There is ample human and animal evidence that at high and prolonged levels of exposure, chrysotile asbestos can cause disease. The question that remains to be answered is whether or not there exists a threshold level of exposure below which there is no risk of disease.

In the case of asbestosis, there is broad consensus that a threshold level of exposure exists for chrysotile. Indeed, the Ontario Royal Commission on Asbestos (ORCA) reached the following conclusion "In our judgement, asbestosis will not occur in workers exposed to the regulated levels of occupational exposure now in force in Ontario (e.g. 1.0 f/cc on an 8-hour time-weighted average)".

In the case of lung cancer, such broad consensus has not yet been reached, although there is now mounting human evidence pointing to the existence of a threshold. For example, a small number of epidemiological studies of workers exposed only to low levels of chrysotile have concluded that there was no statistically significant excess mortality resulting from chrysotile asbestos exposure (see Table 2).

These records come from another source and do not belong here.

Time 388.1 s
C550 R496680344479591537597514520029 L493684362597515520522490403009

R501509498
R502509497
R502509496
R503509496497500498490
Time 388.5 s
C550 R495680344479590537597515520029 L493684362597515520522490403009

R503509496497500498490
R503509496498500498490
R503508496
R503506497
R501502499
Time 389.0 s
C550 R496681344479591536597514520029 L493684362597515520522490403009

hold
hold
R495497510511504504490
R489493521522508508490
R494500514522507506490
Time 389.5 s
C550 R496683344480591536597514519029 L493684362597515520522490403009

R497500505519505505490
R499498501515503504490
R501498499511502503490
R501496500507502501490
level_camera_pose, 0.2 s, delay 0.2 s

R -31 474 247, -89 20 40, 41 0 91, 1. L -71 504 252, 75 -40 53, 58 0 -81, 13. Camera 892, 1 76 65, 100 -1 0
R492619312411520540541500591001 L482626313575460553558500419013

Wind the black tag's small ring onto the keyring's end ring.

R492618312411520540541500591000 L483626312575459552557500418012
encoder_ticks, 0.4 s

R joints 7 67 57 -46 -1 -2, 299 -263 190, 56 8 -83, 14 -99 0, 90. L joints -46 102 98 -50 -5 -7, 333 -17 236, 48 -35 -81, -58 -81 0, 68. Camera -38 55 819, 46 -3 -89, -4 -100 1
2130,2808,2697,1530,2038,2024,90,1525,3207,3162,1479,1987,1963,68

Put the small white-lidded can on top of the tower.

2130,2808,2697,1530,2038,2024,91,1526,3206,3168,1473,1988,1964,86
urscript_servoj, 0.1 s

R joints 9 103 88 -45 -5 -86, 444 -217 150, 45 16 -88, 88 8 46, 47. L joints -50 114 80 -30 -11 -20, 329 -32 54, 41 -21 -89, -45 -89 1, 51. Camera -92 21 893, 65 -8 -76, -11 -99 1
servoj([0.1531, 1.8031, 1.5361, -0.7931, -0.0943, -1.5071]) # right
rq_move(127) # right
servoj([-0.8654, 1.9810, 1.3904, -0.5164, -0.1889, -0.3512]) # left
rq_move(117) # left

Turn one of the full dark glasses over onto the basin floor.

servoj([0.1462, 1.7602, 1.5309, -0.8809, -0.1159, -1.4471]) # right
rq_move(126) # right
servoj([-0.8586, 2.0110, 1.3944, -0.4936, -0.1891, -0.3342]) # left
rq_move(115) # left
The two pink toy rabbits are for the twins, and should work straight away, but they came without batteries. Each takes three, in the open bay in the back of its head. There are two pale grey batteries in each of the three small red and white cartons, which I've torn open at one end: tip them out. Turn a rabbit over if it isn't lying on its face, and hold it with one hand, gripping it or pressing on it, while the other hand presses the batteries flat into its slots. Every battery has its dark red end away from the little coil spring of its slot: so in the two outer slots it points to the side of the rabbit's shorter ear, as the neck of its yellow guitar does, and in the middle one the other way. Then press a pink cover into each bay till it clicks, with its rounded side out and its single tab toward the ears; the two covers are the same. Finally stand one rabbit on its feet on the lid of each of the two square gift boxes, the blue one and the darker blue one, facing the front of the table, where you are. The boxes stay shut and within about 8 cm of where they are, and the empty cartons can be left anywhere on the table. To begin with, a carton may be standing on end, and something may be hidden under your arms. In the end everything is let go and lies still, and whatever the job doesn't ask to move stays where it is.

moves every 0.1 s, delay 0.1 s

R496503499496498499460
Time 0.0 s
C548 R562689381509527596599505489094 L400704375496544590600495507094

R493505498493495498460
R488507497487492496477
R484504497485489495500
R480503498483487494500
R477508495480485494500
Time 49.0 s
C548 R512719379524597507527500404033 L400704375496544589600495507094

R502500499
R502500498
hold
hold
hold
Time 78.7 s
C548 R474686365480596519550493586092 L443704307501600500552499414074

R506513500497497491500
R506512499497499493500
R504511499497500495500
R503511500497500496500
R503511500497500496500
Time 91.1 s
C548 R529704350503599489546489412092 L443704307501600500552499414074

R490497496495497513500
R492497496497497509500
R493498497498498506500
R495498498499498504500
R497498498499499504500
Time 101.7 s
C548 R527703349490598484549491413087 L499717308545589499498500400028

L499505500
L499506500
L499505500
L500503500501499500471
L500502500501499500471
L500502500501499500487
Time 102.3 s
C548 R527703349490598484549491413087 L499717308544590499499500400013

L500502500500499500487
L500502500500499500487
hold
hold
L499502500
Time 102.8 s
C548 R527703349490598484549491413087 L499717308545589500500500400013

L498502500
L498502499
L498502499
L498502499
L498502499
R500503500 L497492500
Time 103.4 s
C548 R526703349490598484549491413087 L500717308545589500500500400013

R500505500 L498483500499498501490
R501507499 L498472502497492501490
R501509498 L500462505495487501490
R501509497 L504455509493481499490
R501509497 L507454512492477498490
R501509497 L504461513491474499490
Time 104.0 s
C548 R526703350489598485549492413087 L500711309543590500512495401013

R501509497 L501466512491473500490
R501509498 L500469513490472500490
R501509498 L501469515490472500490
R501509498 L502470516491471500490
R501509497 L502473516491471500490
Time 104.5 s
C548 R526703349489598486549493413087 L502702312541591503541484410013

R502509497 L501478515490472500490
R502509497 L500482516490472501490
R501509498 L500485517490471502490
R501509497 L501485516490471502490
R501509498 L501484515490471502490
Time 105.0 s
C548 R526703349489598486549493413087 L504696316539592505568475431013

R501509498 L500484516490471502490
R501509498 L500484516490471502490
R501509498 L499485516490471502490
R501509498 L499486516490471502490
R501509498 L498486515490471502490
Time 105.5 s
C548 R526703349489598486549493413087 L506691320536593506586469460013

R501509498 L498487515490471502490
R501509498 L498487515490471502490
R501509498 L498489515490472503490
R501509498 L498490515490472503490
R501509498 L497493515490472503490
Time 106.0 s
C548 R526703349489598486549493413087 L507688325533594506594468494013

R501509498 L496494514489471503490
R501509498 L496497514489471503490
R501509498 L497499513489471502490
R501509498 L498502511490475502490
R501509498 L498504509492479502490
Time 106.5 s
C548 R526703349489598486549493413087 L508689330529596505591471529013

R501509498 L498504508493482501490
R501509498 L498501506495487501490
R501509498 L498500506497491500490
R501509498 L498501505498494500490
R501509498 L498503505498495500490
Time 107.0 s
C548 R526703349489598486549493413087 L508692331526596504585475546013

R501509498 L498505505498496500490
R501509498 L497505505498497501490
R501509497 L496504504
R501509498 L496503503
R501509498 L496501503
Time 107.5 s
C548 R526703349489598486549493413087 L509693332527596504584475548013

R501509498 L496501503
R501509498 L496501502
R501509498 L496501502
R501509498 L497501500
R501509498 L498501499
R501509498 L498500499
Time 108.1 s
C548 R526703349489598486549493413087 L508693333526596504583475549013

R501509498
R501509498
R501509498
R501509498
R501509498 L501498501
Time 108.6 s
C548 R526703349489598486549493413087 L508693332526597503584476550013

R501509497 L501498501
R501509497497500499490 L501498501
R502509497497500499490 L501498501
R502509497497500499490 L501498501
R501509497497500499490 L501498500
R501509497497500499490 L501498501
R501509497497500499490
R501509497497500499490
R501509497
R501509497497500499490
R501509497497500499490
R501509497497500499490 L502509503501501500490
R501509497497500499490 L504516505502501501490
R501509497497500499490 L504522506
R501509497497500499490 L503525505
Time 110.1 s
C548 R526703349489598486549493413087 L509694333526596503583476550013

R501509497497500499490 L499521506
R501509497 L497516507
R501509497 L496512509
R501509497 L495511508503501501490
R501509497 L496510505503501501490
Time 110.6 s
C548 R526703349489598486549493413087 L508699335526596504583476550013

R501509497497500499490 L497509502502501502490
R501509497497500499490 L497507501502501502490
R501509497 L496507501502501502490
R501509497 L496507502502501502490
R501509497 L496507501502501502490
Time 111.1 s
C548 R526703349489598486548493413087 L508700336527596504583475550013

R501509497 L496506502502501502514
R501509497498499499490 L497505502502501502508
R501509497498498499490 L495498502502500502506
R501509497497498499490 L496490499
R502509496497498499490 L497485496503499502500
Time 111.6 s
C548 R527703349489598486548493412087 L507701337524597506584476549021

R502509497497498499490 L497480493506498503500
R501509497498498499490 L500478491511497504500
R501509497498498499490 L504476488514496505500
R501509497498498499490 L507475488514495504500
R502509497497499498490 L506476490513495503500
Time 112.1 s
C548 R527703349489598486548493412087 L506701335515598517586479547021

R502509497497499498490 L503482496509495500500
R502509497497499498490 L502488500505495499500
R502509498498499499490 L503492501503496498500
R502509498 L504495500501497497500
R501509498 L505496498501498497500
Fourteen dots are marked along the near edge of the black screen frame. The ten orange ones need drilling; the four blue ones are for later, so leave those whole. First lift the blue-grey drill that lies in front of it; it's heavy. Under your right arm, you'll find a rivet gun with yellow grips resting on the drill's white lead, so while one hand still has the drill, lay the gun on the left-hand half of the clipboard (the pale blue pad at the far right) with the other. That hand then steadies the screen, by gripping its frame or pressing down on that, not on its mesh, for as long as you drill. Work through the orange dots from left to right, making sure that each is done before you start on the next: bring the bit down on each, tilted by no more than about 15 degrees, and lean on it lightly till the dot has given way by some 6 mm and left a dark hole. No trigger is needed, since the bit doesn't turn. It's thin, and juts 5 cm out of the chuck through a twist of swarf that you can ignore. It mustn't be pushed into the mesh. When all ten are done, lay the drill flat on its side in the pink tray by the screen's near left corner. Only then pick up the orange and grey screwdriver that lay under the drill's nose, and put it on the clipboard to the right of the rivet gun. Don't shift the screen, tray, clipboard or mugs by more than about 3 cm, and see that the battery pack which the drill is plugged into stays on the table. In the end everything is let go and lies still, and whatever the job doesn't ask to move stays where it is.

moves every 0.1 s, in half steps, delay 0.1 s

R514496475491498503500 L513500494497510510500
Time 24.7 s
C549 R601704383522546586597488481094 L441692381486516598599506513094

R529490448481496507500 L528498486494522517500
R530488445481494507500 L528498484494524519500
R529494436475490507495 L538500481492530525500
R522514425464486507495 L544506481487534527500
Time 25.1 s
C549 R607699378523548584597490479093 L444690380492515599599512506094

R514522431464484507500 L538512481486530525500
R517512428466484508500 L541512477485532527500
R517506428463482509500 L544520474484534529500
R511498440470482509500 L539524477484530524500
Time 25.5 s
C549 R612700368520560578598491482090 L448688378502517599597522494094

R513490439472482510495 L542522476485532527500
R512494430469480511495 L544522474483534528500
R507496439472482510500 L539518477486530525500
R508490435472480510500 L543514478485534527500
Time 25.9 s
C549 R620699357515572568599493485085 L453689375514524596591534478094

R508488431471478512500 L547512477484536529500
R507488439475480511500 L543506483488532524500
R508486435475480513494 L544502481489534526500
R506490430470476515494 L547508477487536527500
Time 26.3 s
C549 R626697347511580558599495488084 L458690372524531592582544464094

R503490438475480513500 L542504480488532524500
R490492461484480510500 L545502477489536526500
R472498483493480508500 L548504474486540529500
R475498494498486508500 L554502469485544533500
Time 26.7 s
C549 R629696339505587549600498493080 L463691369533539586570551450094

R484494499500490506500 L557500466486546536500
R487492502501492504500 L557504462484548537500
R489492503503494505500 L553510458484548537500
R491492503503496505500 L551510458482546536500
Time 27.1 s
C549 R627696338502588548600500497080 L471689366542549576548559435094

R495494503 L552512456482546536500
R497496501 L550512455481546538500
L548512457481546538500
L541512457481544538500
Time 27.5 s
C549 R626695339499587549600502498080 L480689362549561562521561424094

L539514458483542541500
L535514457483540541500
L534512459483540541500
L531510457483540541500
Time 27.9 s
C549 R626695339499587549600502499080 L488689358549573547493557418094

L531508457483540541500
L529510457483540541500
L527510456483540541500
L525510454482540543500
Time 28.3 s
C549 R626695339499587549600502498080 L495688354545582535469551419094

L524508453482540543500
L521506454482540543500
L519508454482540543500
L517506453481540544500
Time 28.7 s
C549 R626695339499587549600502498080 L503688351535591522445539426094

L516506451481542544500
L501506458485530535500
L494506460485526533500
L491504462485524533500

Because of the small number of studies involving exposure to chrysotile only, it is difficult to draw firm conclusions. However, in reviewing this and other data, a group of experts convened by the World Health Organization in April 1989, reached the conclusion that a level of control for chrysotile asbestos can be achieved, at which the lifetime risks of lung cancer and mesothelioma are very small. Subsequently, the Oxford meeting recommended an exposure limit of 1.0 f/cc or below for chrysotile. It was also recommended that the use of crocidolite and amosite be banned as soon as possible.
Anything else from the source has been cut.